Could this attractively simple model find applications beyond the domain of cytoskeletal motor proteins? One potential candidate is the bacterial flagellar motor. This compound structure, consisting of multiple copies of numerous gene products, can rotate both clockwise and counterclockwise at speeds of several hundred revolutions per second (16). In its natural environment, it switches stochastically between the two directions (17). The proportion of time spent in each state is sensitively controlled (18) by the concentration of a signaling protein—phosphorylated CheY—a feature that bacteria use to control the direction in which they swim. Torque is generated via interactions between a rotor—incorporating a ring of 34 FliM proteins—and about 12 stators, each consisting of two motor units, MotA and MotB. In one recent model (19), FliM is assumed to exist in two conformations, each of which produces torque in a different sense when it interacts with a stator. Allosteric interactions between FliM proteins lead to cooperative switching of the entire ring, accounting for the sudden, stochastic changes in the direction of rotation. The symmetric isothermal ratchet picture discussed by Badoual et al. (5) might provide an alternative description. The challenge would be to understand how the binding of CheYp, perhaps by subtly altering the effective potentials, might sensitively affect the relative probabilities of the two steady states.

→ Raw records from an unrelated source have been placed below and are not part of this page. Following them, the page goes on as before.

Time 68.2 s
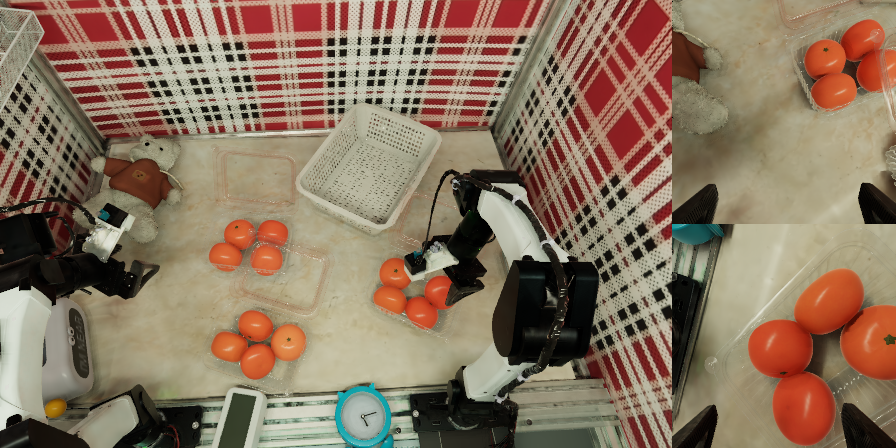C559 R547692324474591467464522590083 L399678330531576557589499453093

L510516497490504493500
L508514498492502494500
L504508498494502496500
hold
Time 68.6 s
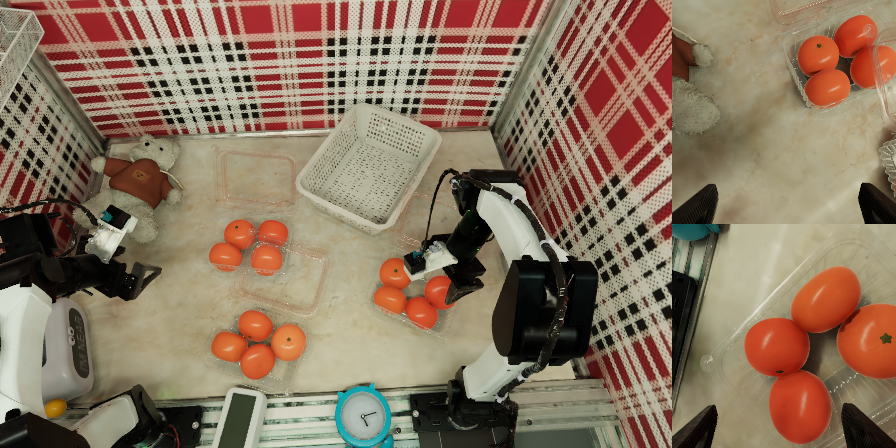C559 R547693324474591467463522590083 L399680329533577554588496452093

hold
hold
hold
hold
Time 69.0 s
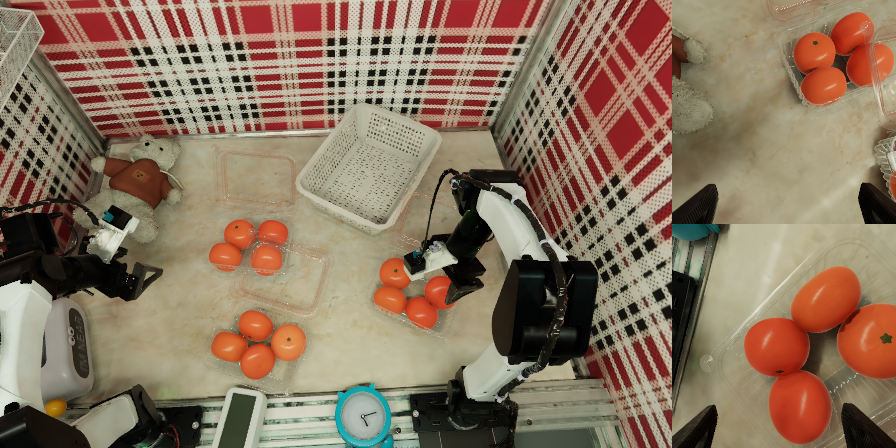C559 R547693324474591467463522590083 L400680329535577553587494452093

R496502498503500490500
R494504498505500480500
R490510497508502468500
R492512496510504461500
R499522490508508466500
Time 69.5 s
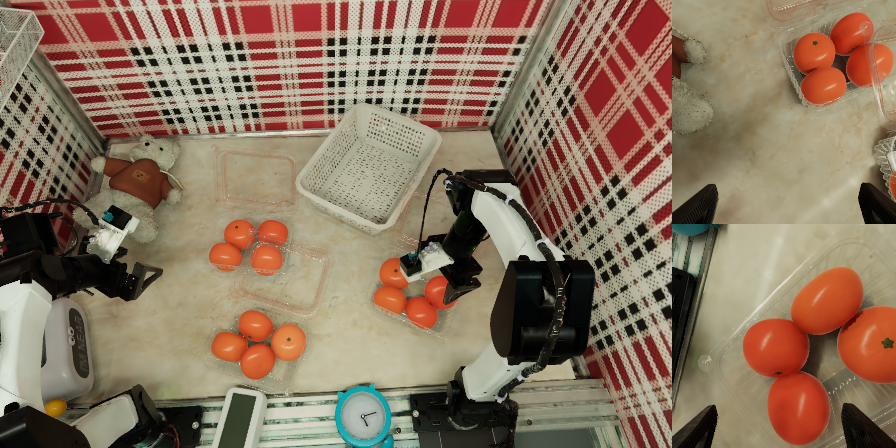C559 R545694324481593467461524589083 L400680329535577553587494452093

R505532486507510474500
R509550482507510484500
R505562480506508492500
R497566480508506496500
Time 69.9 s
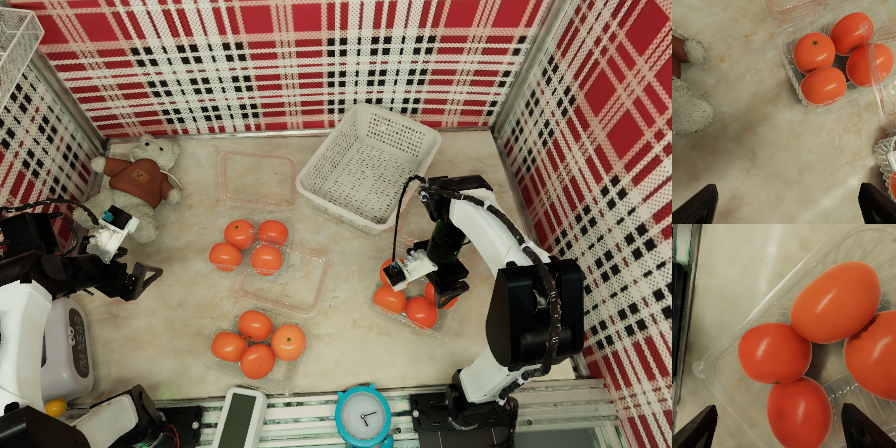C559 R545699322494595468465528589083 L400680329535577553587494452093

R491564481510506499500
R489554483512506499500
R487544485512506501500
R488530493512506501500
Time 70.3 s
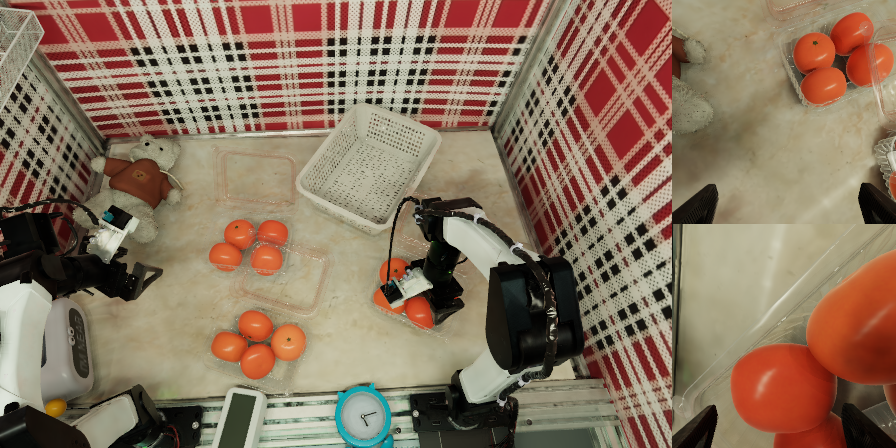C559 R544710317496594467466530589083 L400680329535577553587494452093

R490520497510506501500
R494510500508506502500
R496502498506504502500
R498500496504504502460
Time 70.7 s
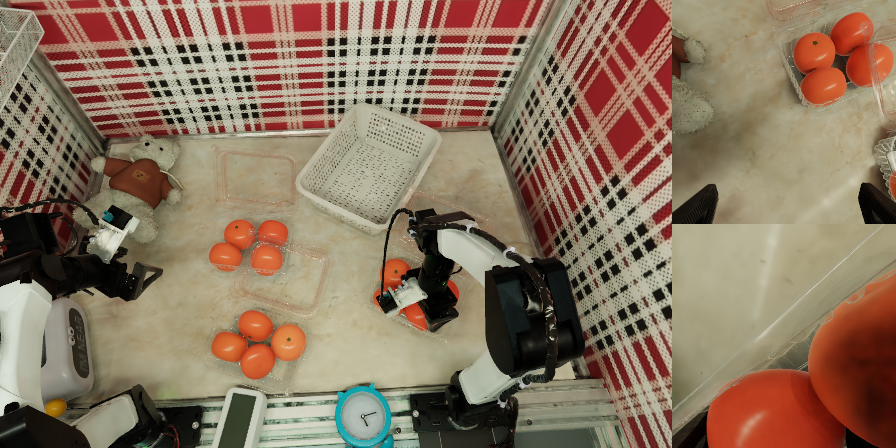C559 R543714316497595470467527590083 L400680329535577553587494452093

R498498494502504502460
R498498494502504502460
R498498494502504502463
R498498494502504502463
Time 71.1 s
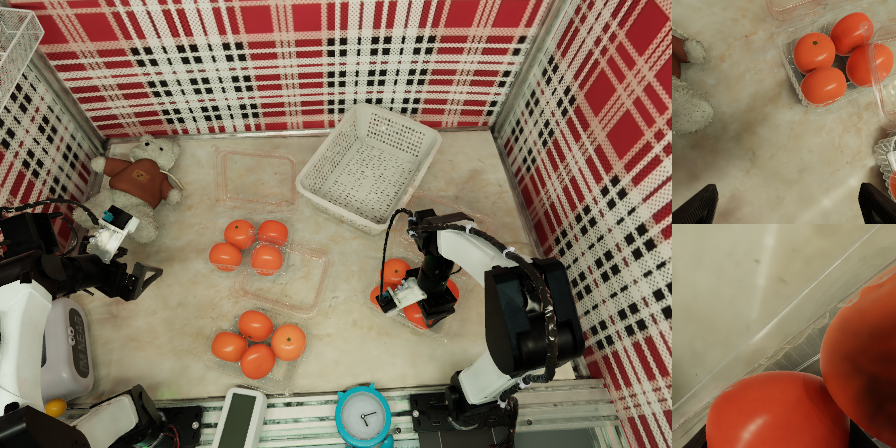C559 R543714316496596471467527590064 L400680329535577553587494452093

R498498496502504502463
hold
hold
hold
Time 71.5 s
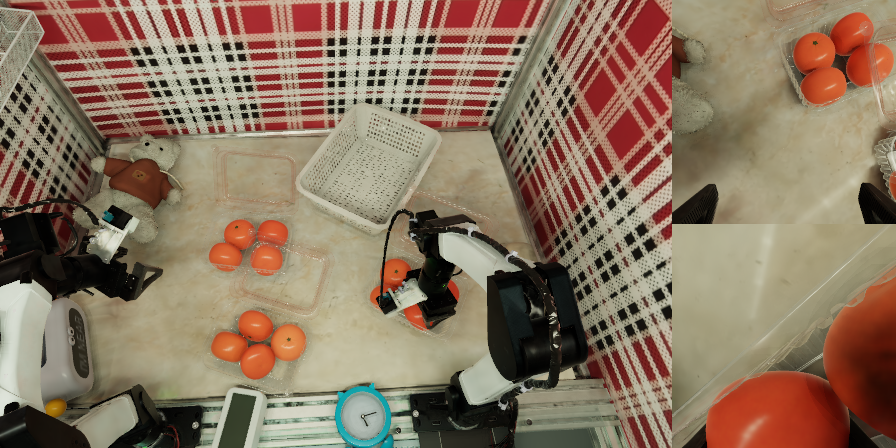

The analysis of Badoual et al. (5) is a timely reminder that not all properties of a system can be reduced to the characteristics of the lowest level constituents, and that collective effects leading to phase transitions and instabilities are prevalent in biology. Indeed, recent research has indicated that certain biological systems might actually maintain themselves in the proximity of a phase transition, to take advantage of the unusually sensitive response that obtains there. Examples include the detection of ligands by membrane receptors (20), the detection of vibrations by mechanosensors (21, 22), and the regulation of enzymatic reactions (23). But it is important to remember that because the number of interacting components in a subcellular biological system is very small, fluctuations play a far more significant role than they do in most condensed-matter systems. We might expect that evolution has also put this element of chance to good effect, as appears to be the case for the Escherichia coli bacterium, which uses fluctuations of its motor as a basis for deciding where to go.